Omorika Spruce as a Potential Substitute for Norway Spruce and Blue Spruce in Post-Pollution Reforestation for Industrial Use
European beech potential for agricultural land afforestation: an anatomical and wood quality perspective
Abstract The European beech (Fagus sylvatica L.) is one of the most economically and ecologically important deciduous tree species in Europe. However, there is a lack of scientific knowledge regarding quality of wood growing on former agricultural land exists in the case of European beech.

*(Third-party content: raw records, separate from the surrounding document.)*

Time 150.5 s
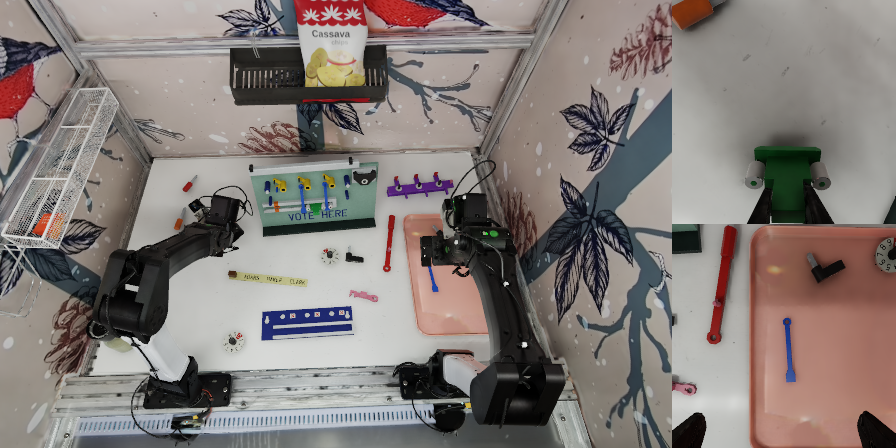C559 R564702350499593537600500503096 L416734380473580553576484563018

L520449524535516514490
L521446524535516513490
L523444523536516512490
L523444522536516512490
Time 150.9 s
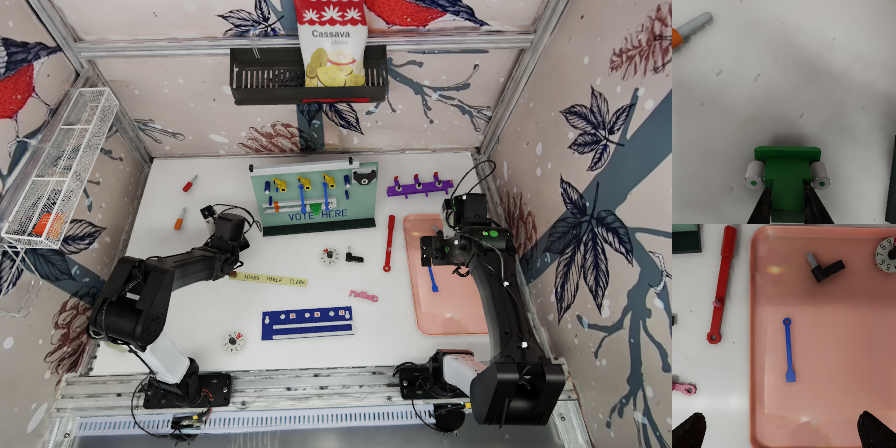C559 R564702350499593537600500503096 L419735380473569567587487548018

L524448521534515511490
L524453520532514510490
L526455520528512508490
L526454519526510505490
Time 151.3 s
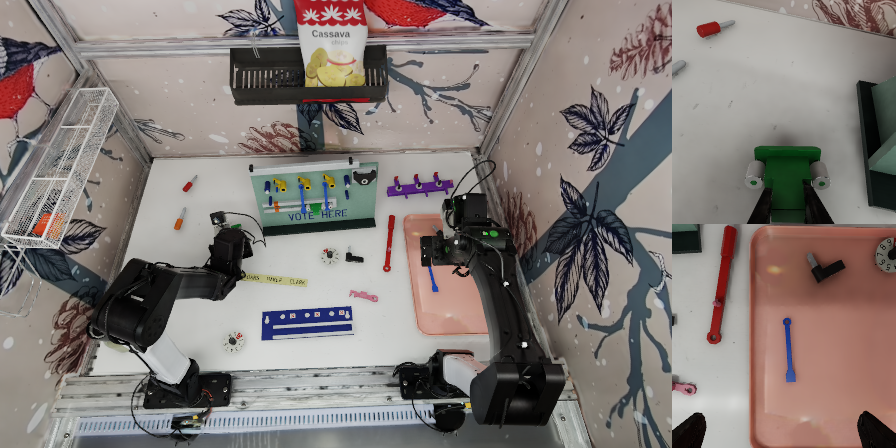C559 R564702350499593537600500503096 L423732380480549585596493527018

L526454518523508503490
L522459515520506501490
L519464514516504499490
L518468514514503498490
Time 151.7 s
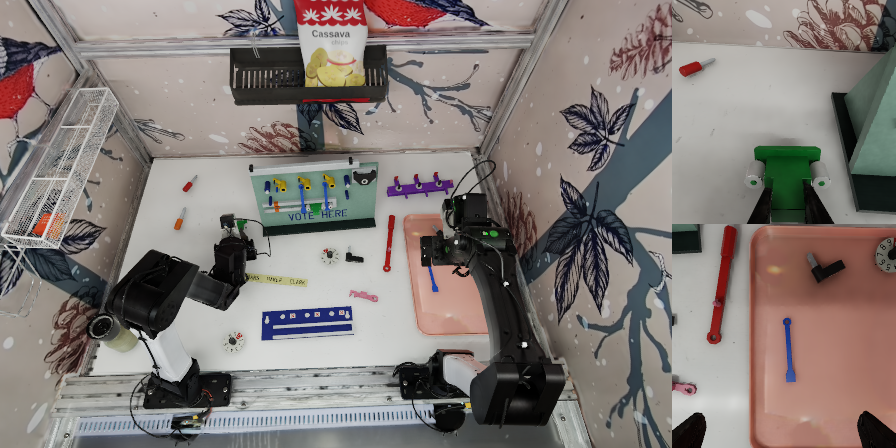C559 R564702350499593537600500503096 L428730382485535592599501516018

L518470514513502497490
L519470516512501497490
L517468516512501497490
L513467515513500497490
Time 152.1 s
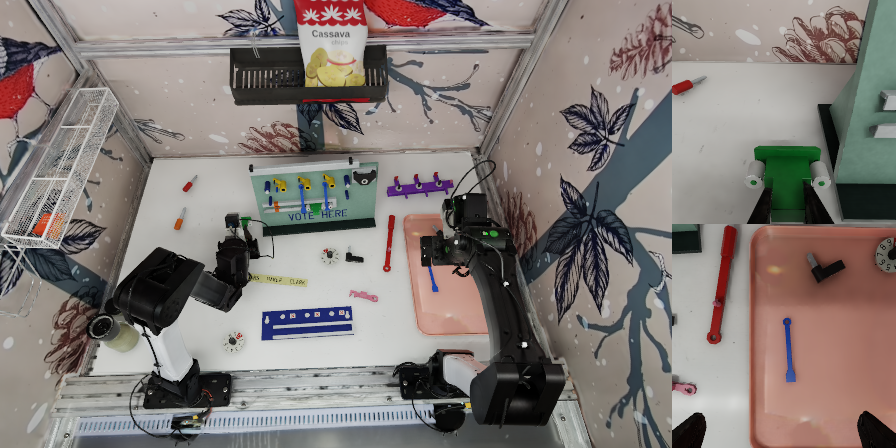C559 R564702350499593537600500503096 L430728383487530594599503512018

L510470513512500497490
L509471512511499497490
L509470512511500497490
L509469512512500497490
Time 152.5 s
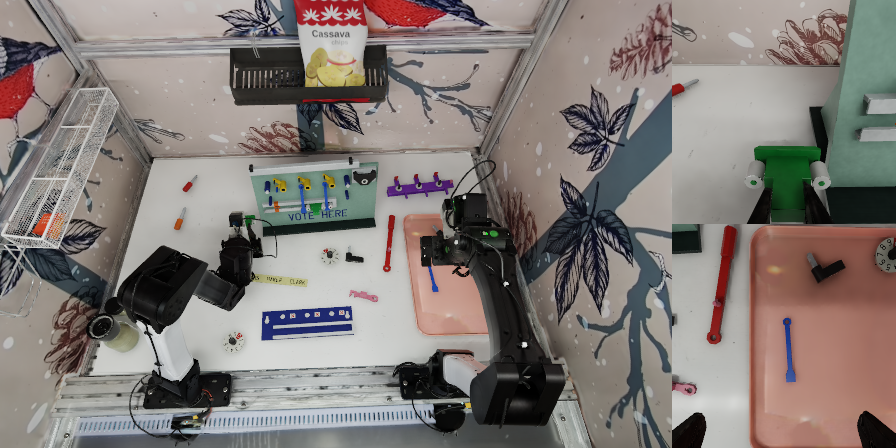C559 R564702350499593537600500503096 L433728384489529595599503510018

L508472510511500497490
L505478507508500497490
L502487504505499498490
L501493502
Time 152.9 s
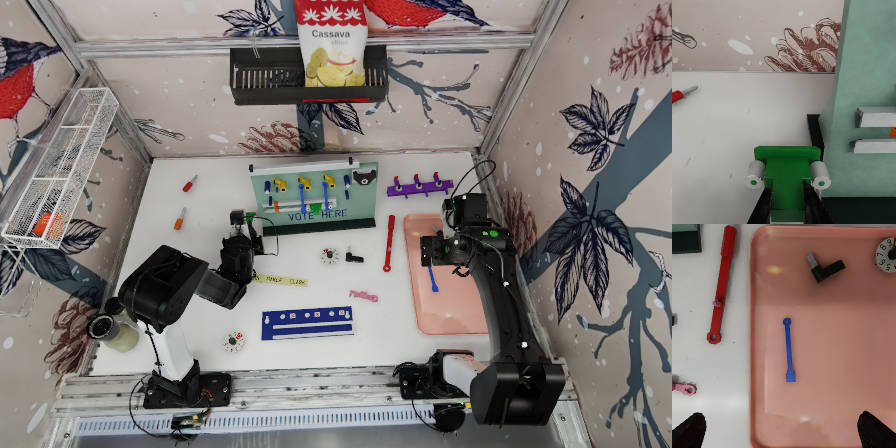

Therefore, this study aimed to evaluate the wood properties of European beech growing on former agricultural land compared to standard forest stands in north-western Poland. In total 2457 specimens were tested in mechanical strength and around 1000 for dimensions of micro and macrostructural wood elements. In the case of the most important parameter – the wood density, no significant differences were found between values observed in standard forest land (0.722 g/cm3) and afforested farmland (0.701 g/cm3). Land use did not significantly influence MOR nor MOE. However, higher values for these parameters were observed on forest land. The annual ring width was significantly wider on trees that grew on former agricultural land. The high variability with significant differences was obtained within the dimensions of vessels and fibers. The presented results have confirmed that European beech species is highly suitable for former agricultural land afforestation with high-quality wood production. These findings challenge the assumption that wood on afforested agricultural land has worse quality and support its viability for industrial purposes.